而这正是我不愿对你魂牵梦绕的原因。那只会让我痛苦不堪,对你也毫无裨益。我不想与你天各一方。但若我因此开始焦虑,那也只是徒劳。忍耐,坚定不移地忍耐。我已经迎来生命中的第40个冬天。以往的冬季都在蹉跎中度过。但这个冬天,我会坚守着这股圣灵降临的小小火焰,享受着内心的寂静。我不会任由世人的鼻息将它吹灭。我相信更高的神秘存在,它能庇佑心灵之花安然无恙。即便你远在苏格兰,而我却留在英格兰中部,无法将你拥在怀里,无法把你绕在腿间,但你却永驻于我心间。在圣灵降临的小小火焰中,我的灵魂与你温柔共憩,享受着堪比性爱的平和。我们的性爱赋予爱火以生命。而太阳与大地的交合则孕育出千娇百媚的花朵。但这恰巧是件微妙的事情,需要耐心及长久的等待。
So I love chastity now, because it is the peace that comes of fucking. I love being chaste now. I love it as snowdrops love the snow. I love this chastity, which is the pause of peace of our fucking, between us now like a snowdrop of forked white fire. And when the real spring comes, when the drawing together comes, then we can fuck the little flame brilliant and yellow, brilliant. But not now, not yet! Now is the time to be chaste, it is so good to be chaste, like a river of cool water in my soul. I love the chastity now that it flows between us. It is like fresh water and rain. How can men want wearisomely to philander. What a misery to be like Don Juan, and impotent ever to fuck oneself into peace, and the little flame alight, impotent and unable to be chaste in the cool betweenwhiles, as by a river.
如今,我已习惯禁欲,因为那是性爱的激情散去后,留驻在心间的平静。如今的我乐得坚守忠贞。我对它的喜爱,堪比雪花对雪的依恋。我对忠贞充满爱意,这是我们性爱间歇期的平和状态,就像你我之间永不熄灭的纯洁爱火,如同雪花那般娇艳。当春意洒遍大地,当你我得以重聚,我们便可再度享受到性爱的乐趣,将这小小的爱火燃得更加光辉灿烂。可现在还不是时候,春天还没有到来!现在是守贞的时刻,能够享受短暂的禁欲时光实在美妙,就像清凉的河水流过我的心田。我热爱贞洁,它如今就流淌于你我之间。就如同淡水与雨水。男人玩弄女性的行径多么丑陋。像唐璜(注:西班牙传奇中的浪荡子)那样实在可悲,无法在性爱过后,安享心灵的寂静;无法在体验过熊熊爱火之后,品味守贞的清凉余暇,就像停驻在水流湍急的河边。

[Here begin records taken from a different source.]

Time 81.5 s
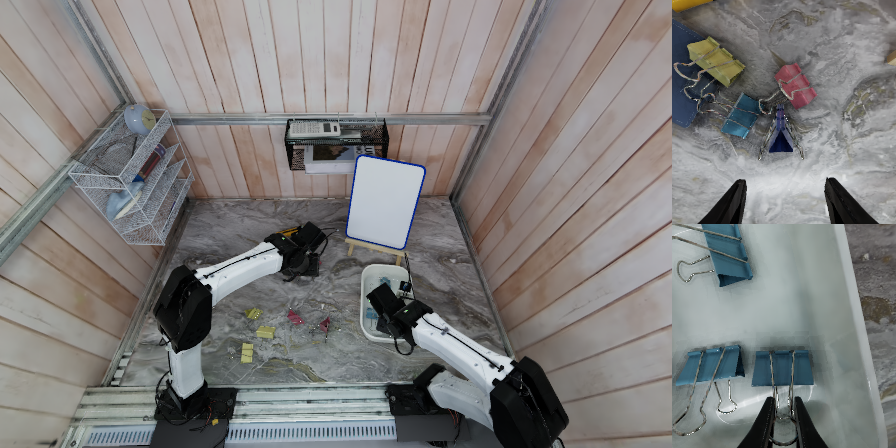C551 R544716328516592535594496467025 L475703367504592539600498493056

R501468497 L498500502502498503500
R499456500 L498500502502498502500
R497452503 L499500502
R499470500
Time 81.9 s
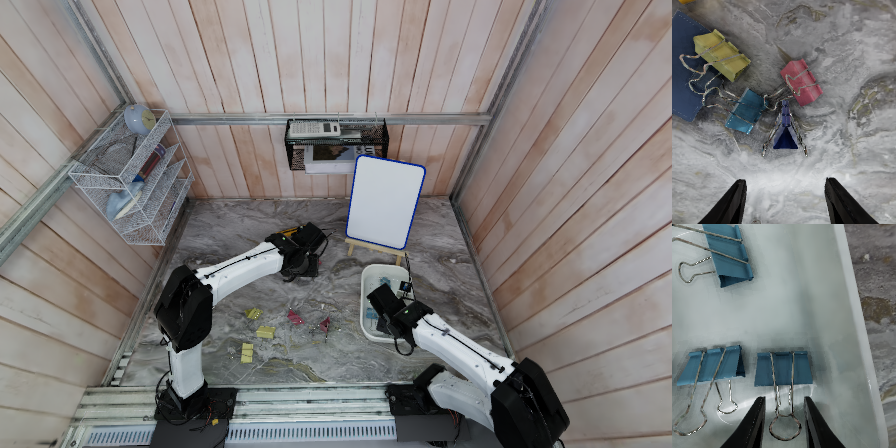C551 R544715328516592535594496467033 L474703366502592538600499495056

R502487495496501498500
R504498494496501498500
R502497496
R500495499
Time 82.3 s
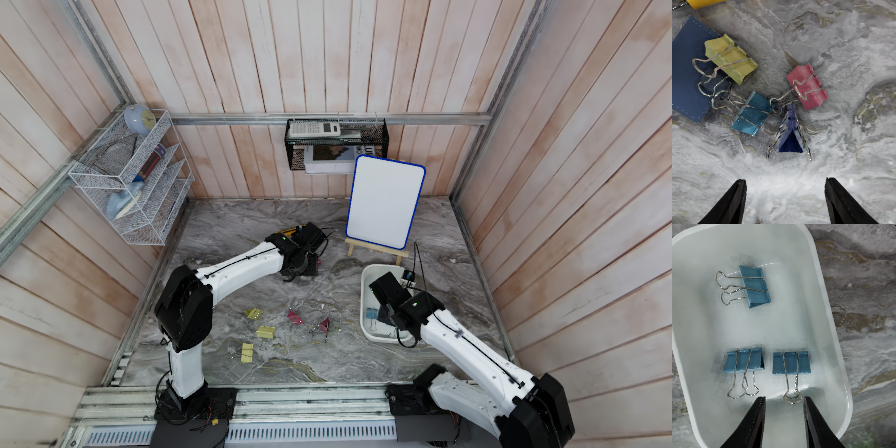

Well, so many words, because I can't touch you. If I could sleep with my arms round you, the ink could stay in the bottle. We could be chaste together just as we can fuck together. But we have to be separate for a while, and I suppose it is really the wiser way. If only one were sure.
哦,不觉已是滔滔千言,只因我无法触碰到你。如果我能够拥你在怀,同入梦乡,墨水就可以安然留在瓶中。我们能够共守贞洁,就如同我们能够共享性爱一般。但我们不得不暂时分别,而这似乎也是更明智的选择。只要彼此能够坚守信念。
Never mind, never mind, we won't get worked up. We really trust in the little flame, and in the unnamed god that shields it from being blown out. There's so much of you here with me, really, that it's a pity you aren't all here.
没关系,没关系,我们都不必烦忧。只要坚信那小小的爱火能得到那无名神祗的庇佑而永不熄灭。我的心中总能幻化出无数你的影像,但在现实世界,你却不在我的身边,这实在是件憾事。
Never mind about Sir Clifford. If you don't hear anything from him, never mind. He can't really do anything to you. Wait, he will want to get rid of you at last, to cast you out. And if he doesn't, we'll manage to keep clear of him. But he will. In the end he will want to spew you out as the abominable thing.
不用在意克利福德爵士。如果你并未听闻他的消息,那就无需着急。他并不会伤害于你。耐心等待,他终要将你摆脱,把你抛弃。如果他不那样做,我们也有办法远离他的纠缠。但他会想清楚的。最终,他会把你从脏腑中吐出,像摆脱某种可恶的东西。
Now I can't even leave off writing to you.
现在,我甚至已经写到无法停笔。
But a great deal of us is together, and we can but abide by it, and steer our courses to meet soon. John Thomas says goodnight to Lady Jane, a little droopingly, but with a hopeful heart.
但我们的心始终连在一起,只要坚持到底,彼此命运的航路便会很快再度交汇。约翰·托马斯跟简夫人道晚安,虽然他有点情绪低落地垂着头,但心中却满怀希望。